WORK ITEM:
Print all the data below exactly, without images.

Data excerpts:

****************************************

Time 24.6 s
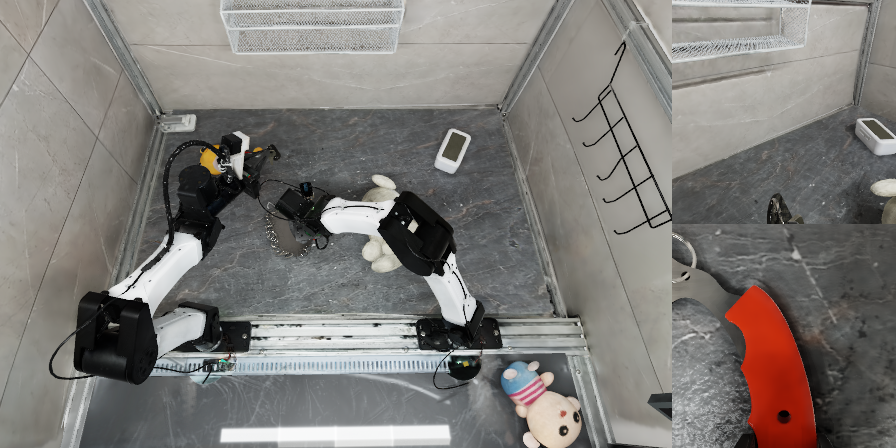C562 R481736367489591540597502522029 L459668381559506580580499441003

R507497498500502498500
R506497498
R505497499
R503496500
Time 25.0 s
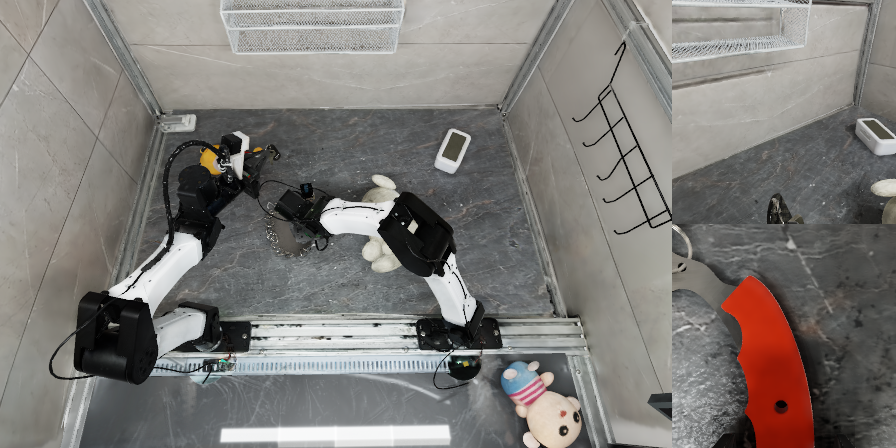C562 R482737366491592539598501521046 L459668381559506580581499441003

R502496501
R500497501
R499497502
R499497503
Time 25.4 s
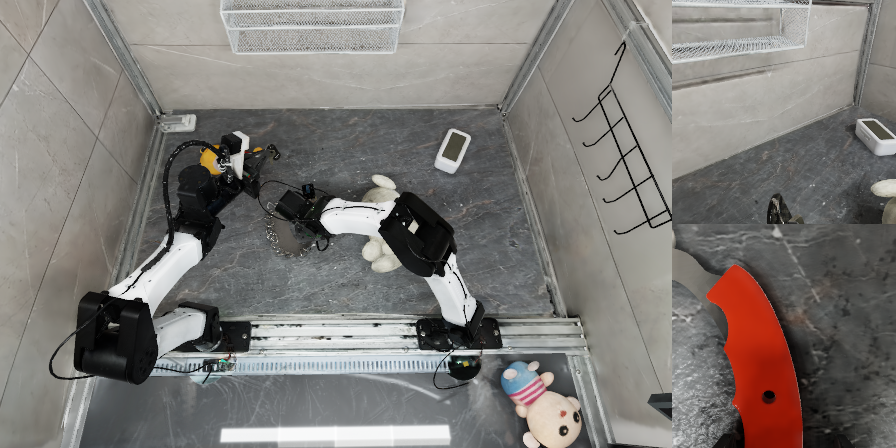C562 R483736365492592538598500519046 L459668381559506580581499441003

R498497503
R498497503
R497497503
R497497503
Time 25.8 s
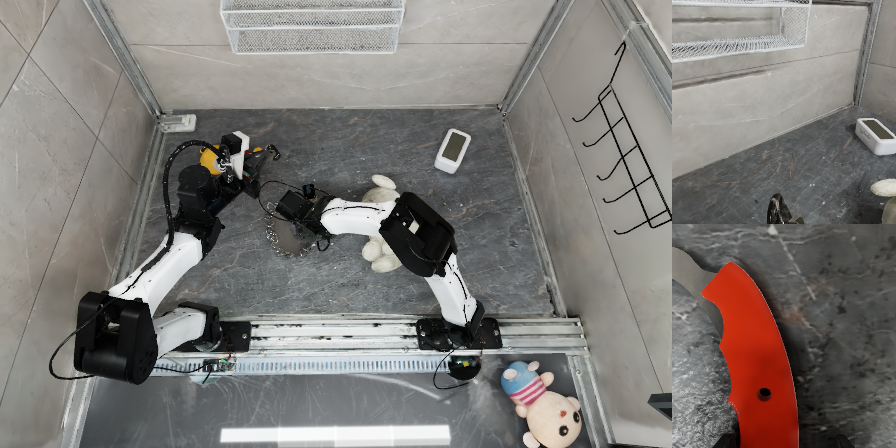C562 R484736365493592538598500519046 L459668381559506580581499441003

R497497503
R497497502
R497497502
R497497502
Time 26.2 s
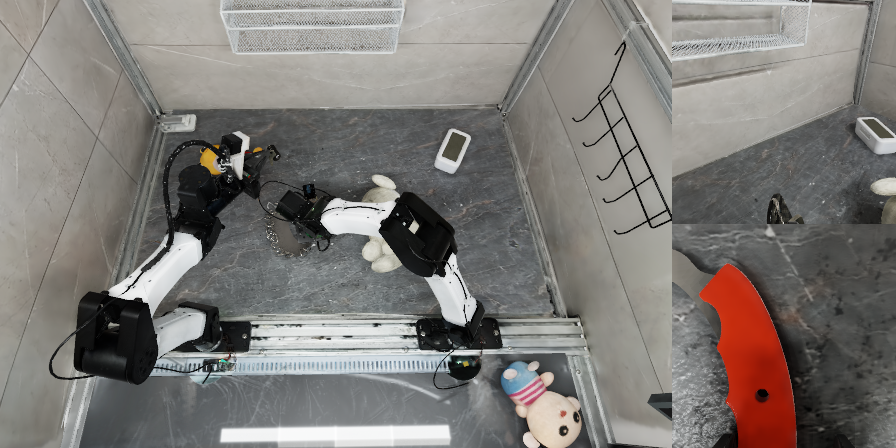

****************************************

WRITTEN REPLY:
Time 24.6 s
C562 R481736367489591540597502522029 L459668381559506580580499441003

R507497498500502498500
R506497498
R505497499
R503496500
Time 25.0 s
C562 R482737366491592539598501521046 L459668381559506580581499441003

R502496501
R500497501
R499497502
R499497503
Time 25.4 s
C562 R483736365492592538598500519046 L459668381559506580581499441003

R498497503
R498497503
R497497503
R497497503
Time 25.8 s
C562 R484736365493592538598500519046 L459668381559506580581499441003

R497497503
R497497502
R497497502
R497497502
Time 26.2 s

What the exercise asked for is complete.